Railway experts at the core of the learning process - A case study on frog point detection

Updated: Dec 12, 2023




Context


The maintenance of large infrastructures poses the challenge of monitoring its components in a scalable way. The aim is to drastically increase the responsiveness of maintenance operations in the long term, with the possibility of integrating them coherently and as early as possible into an action schedule.


The use of inspection wagons allows and facilitates the acquisition of a large amount of heterogeneous data that is composed of sensors’ measurements and corresponding contextual metadata. Structuring this large mass of data by highlighting relevant information is a key point to cleverly schedule maintenance acts. In the case of the image data acquired by a wagon, it is crucial to position the different components of the infrastructure and assess their state.


At RAILwAI, our ambition is to propose predictive analysis solutions based on the most recent progress in Artificial Intelligence (AI) to index all these heterogeneous data and perform a wide range of downstream tasks on top of it. We rely on state-of-the-art generalist image segmentation models to extract the relative position of different identified components of interest (poles, rails, etc.).


We are working in a hybrid localisation system that may relies on different measurements sources to provide robust localisation estimations on different conditions. The system we describe in this article works in a general way and can be applied to a wide range of components in metro, tramway, and railway infrastructures such as poles, switches, catenary, etc. This hybrid system allows to have very accurate localisation even in case of missing or noisy conditions for odometer and GPS. It also keeps track of any component in the infrastructure and monitor its state from image analysis to have updated patrimonial data of the maintainer.


Figure 1. An illustration of a generic object segmentation model on images grabbed by an inspection wagon. Left panel: original image; right panel: segmented image.
Figure 1. An illustration of a generic object segmentation model on images grabbed by an inspection wagon. Left panel: original image; right panel: segmented image.

The innovative part of our solution relies on the fact that it is an open and adaptive system. It may evolve and learn through time to get better to adapt to annotations provided by the users. It is possible for the users to annotate several specific components from the video stream coming from the camera. In this article, we demonstrate on an example

i) how to adapt the system to focus on frog point localization, and

ii) how to use this to consolidate train trajectory when dealing with noisy GPS measurements.


Use case: Frog point detection


In optimal conditions, GPS provides quite accurate localisation, especially in regions densely covered by satellites. The system uses those data to calibrate position of the inspection wagon with respect to reference element in the infrastructure by validating and updating geographical information.
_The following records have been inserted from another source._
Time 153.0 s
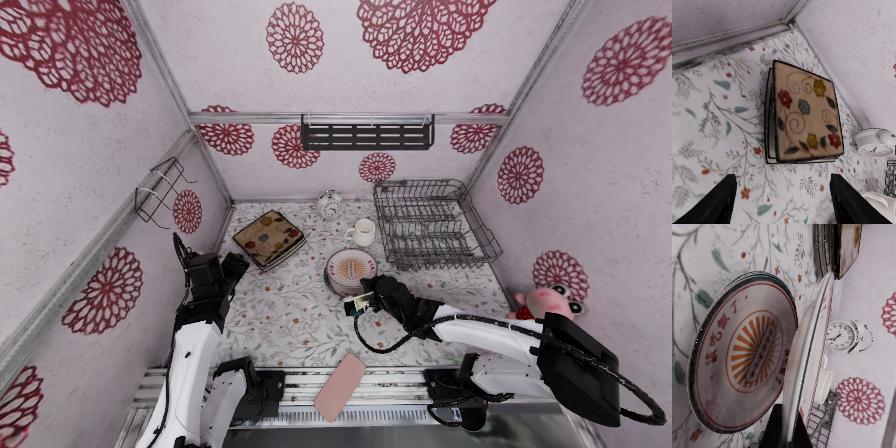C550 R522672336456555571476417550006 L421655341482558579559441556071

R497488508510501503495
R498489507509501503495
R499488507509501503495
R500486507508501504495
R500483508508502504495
In situations where GPS signal is weak or missing, like in tunnels or dense urban zones, the system may rely on odometer for localisation. However, some limitation may arise preventing accurate detection when the wagon switches track. In those situations, video recognition becomes a powerful tool to disambiguate the measures and get a robust estimate of the wagon localisation.
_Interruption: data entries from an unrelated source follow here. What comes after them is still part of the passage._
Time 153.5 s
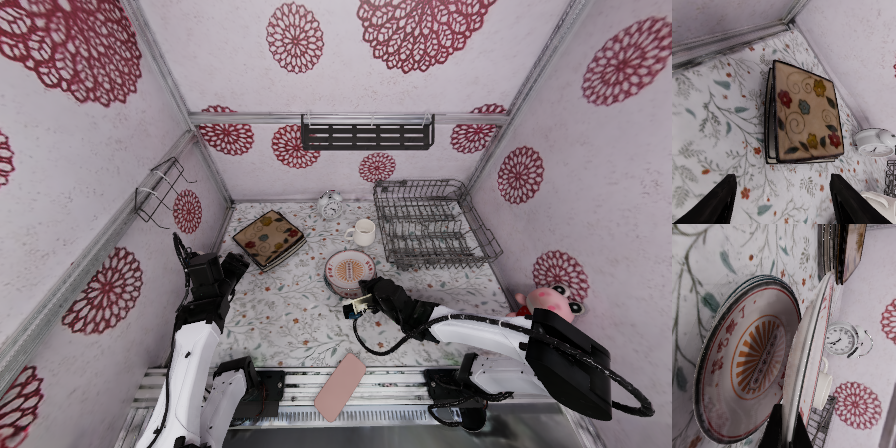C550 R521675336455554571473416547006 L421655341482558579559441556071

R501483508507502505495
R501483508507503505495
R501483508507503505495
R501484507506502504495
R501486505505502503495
Embedded cameras continuously grab several pictures with different view on the wagon. Then, it is possible to use AI-based models to detect on which track the wagon is switching when nearby well identified and localised component of the rail infrastructure. In this article, we consider switch’s frog points detection.


As show in Figure 2, we tackle the problem of detecting frog points from images through a model pipeline composed of two main steps. The first model employs a state-of-the-art pre-trained segmentation model. Its main goal is to detect the rail track regions in front of the heading camera of the train and ignore any other detected tracks as shown in Figure 3.


Figure 2. Model Pipeline
Figure 2. Model Pipeline

The segmentation model can detect the masked track lines as an output to the next step. The second model of the pipeline is a supervised classification model that categorizes whether the output segmentation mask corresponds to a frog point or not.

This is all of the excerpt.